SNF Quality Reporting Program Public Reporting
The IMPACT Act of 2014 modified the Social Security Act requiring that Skilled Nursing Facilities be required to submit data for public reporting. In response, CMS established the Skilled Nursing Facility Quality Reporting Program (SNF QRP) and authorized the Secretary to report quality measures that relate to care provided by SNFs on a CMS website. The SNF QRP data will be publicly reported on NH Compare. Please visit the NH Compare website to view the SNF QRP quality data.

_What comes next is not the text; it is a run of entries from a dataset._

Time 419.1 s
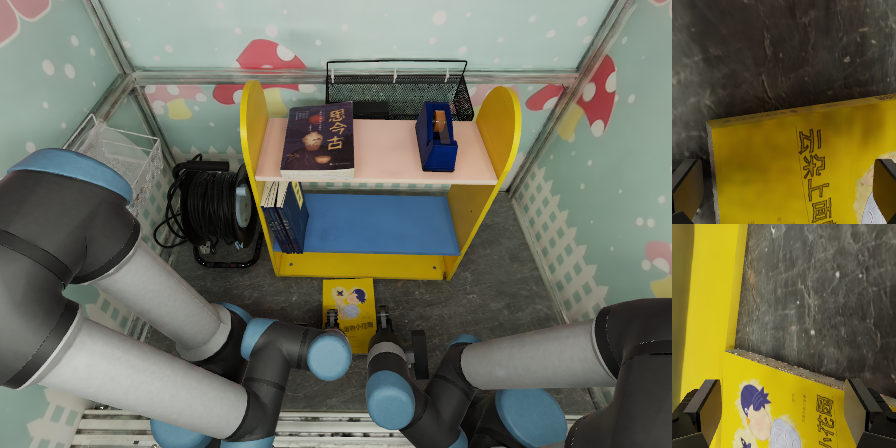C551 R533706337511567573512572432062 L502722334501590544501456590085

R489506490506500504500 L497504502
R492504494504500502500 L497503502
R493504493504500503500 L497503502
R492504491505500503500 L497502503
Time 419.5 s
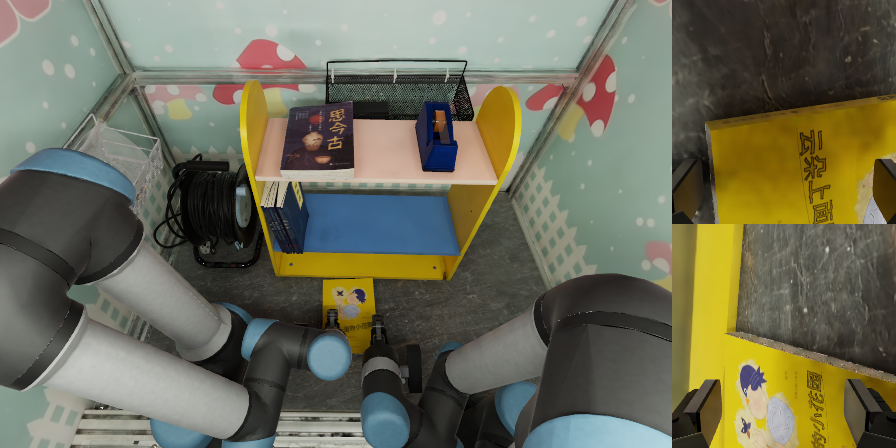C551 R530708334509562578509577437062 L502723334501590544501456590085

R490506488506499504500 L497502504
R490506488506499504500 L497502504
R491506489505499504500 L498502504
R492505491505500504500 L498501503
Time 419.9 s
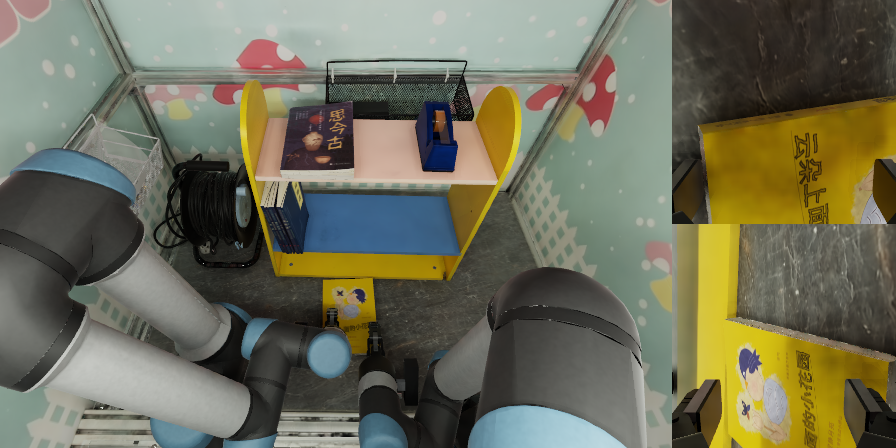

Quality Measures for SNF Public Reporting:
- Discharge to Community- Post Acute Care (PAC) SNF QRP
- Potentially Preventable 30-Days Post-Discharge Readmission Measure for SNF QRP
- Medicare Spending Per Beneficiary –PAC SNF QRP
- Application of Percent of Long-Term Care Hospital Patients with an Admission and Discharge Functional Assessment and a Care Plan that Addresses Function- NQF #2631
- Application of Percent of Residents Experiencing One or More Falls with Major Injury (Long Stay) - NQF #0674
- As finalized in the , the Percent of Residents or Patients with Pressure Ulcers that are New or Worsened (Short Stay) (NQF #0678) measure was replaced in the SNF QRP by a modified version of the measure entitled Changes in Skin Integrity Post-Acute Care: Pressure Ulcer/Injury. Reporting for the new measure is anticipated October 2020.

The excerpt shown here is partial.